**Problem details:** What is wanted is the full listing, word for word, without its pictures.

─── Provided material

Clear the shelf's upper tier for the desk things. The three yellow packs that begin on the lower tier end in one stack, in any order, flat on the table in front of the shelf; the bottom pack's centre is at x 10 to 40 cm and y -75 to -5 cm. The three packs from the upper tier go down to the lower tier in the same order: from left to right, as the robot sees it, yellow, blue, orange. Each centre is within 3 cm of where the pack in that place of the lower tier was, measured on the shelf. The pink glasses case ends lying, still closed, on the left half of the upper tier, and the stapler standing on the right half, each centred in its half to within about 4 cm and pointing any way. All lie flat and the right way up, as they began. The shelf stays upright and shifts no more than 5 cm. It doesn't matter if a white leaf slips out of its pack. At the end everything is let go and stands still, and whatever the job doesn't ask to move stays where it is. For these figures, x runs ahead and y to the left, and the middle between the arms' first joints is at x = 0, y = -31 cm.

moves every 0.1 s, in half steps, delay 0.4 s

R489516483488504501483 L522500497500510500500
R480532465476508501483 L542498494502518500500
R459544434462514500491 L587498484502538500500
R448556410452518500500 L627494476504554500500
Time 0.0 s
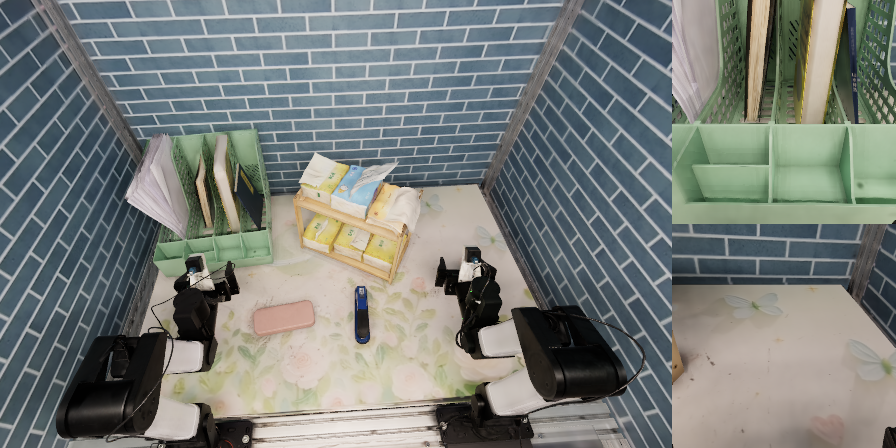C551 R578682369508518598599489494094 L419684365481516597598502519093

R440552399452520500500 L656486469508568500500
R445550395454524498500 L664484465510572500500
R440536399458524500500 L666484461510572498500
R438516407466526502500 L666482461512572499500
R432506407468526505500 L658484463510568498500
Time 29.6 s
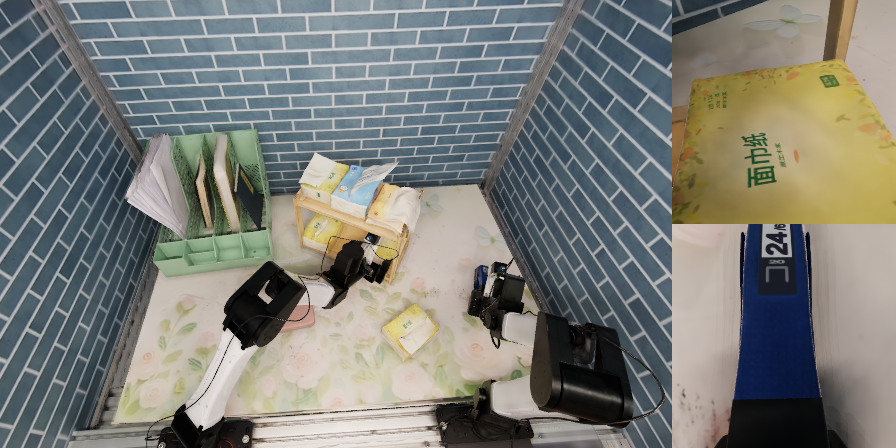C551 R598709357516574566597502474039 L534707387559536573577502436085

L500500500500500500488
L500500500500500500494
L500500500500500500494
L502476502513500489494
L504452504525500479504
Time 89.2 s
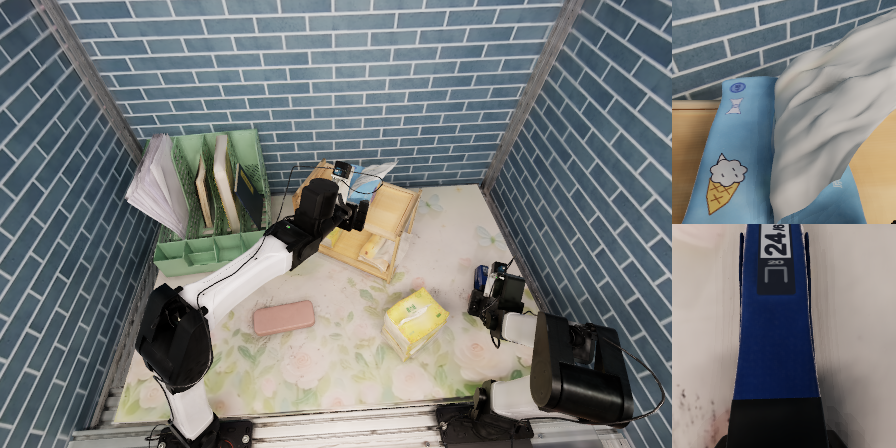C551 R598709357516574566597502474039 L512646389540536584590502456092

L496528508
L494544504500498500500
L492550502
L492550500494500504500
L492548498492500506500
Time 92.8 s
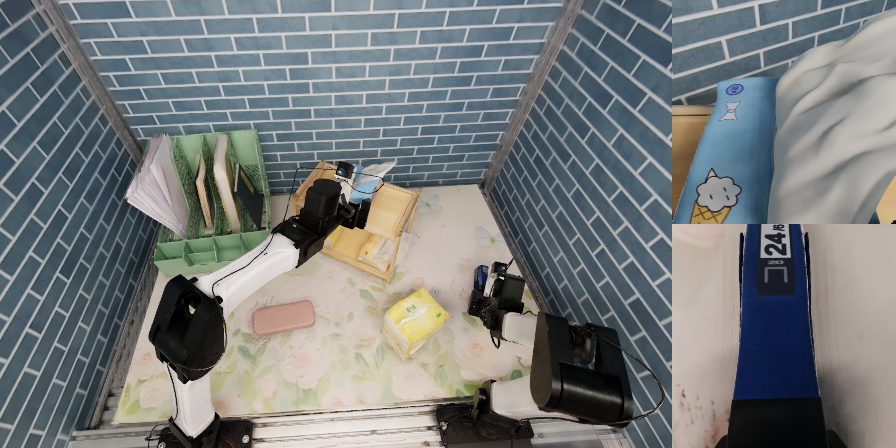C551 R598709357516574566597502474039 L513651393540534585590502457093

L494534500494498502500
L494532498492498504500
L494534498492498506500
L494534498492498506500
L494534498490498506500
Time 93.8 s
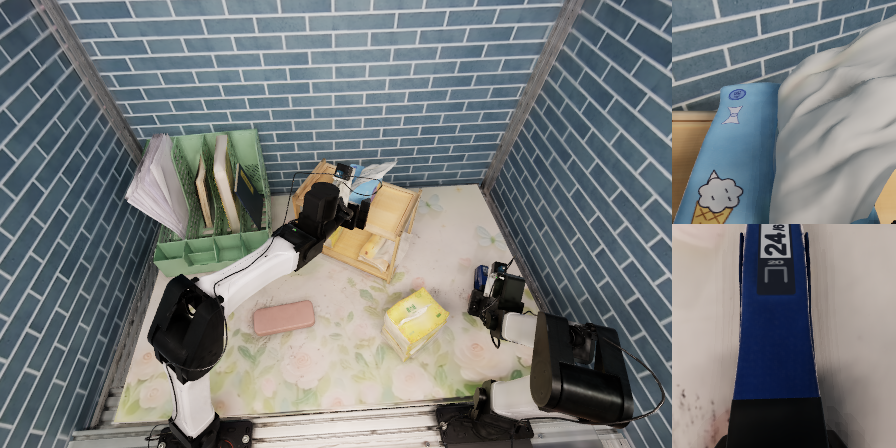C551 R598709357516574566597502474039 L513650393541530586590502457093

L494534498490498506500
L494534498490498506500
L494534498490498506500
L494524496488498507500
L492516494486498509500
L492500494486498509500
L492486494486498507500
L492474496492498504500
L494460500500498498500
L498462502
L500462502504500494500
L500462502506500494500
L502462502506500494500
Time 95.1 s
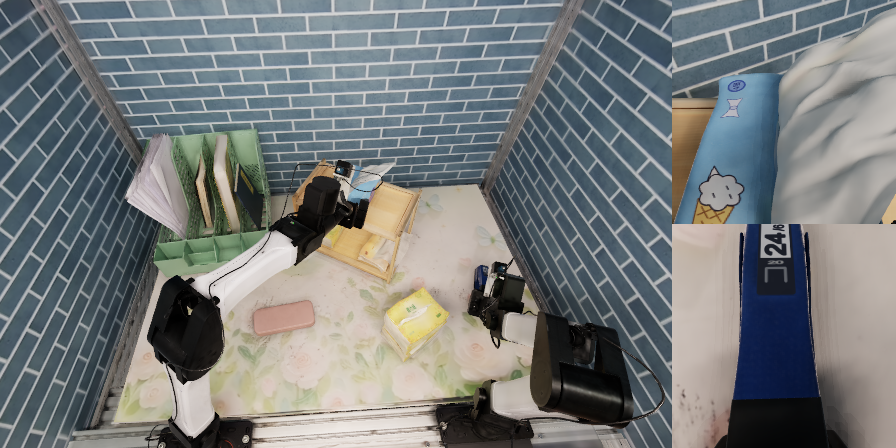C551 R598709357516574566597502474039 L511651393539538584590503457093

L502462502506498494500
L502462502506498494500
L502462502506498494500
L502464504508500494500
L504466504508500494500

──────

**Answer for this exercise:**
Clear the shelf's upper tier for the desk things. The three yellow packs that begin on the lower tier end in one stack, in any order, flat on the table in front of the shelf; the bottom pack's centre is at x 10 to 40 cm and y -75 to -5 cm. The three packs from the upper tier go down to the lower tier in the same order: from left to right, as the robot sees it, yellow, blue, orange. Each centre is within 3 cm of where the pack in that place of the lower tier was, measured on the shelf. The pink glasses case ends lying, still closed, on the left half of the upper tier, and the stapler standing on the right half, each centred in its half to within about 4 cm and pointing any way. All lie flat and the right way up, as they began. The shelf stays upright and shifts no more than 5 cm. It doesn't matter if a white leaf slips out of its pack. At the end everything is let go and stands still, and whatever the job doesn't ask to move stays where it is. For these figures, x runs ahead and y to the left, and the middle between the arms' first joints is at x = 0, y = -31 cm.

moves every 0.1 s, in half steps, delay 0.4 s

R489516483488504501483 L522500497500510500500
R480532465476508501483 L542498494502518500500
R459544434462514500491 L587498484502538500500
R448556410452518500500 L627494476504554500500
Time 0.0 s
C551 R578682369508518598599489494094 L419684365481516597598502519093

R440552399452520500500 L656486469508568500500
R445550395454524498500 L664484465510572500500
R440536399458524500500 L666484461510572498500
R438516407466526502500 L666482461512572499500
R432506407468526505500 L658484463510568498500
Time 29.6 s
C551 R598709357516574566597502474039 L534707387559536573577502436085

L500500500500500500488
L500500500500500500494
L500500500500500500494
L502476502513500489494
L504452504525500479504
Time 89.2 s
C551 R598709357516574566597502474039 L512646389540536584590502456092

L496528508
L494544504500498500500
L492550502
L492550500494500504500
L492548498492500506500
Time 92.8 s
C551 R598709357516574566597502474039 L513651393540534585590502457093

L494534500494498502500
L494532498492498504500
L494534498492498506500
L494534498492498506500
L494534498490498506500
Time 93.8 s
C551 R598709357516574566597502474039 L513650393541530586590502457093

L494534498490498506500
L494534498490498506500
L494534498490498506500
L494524496488498507500
L492516494486498509500
L492500494486498509500
L492486494486498507500
L492474496492498504500
L494460500500498498500
L498462502
L500462502504500494500
L500462502506500494500
L502462502506500494500
Time 95.1 s
C551 R598709357516574566597502474039 L511651393539538584590503457093

L502462502506498494500
L502462502506498494500
L502462502506498494500
L502464504508500494500
L504466504508500494500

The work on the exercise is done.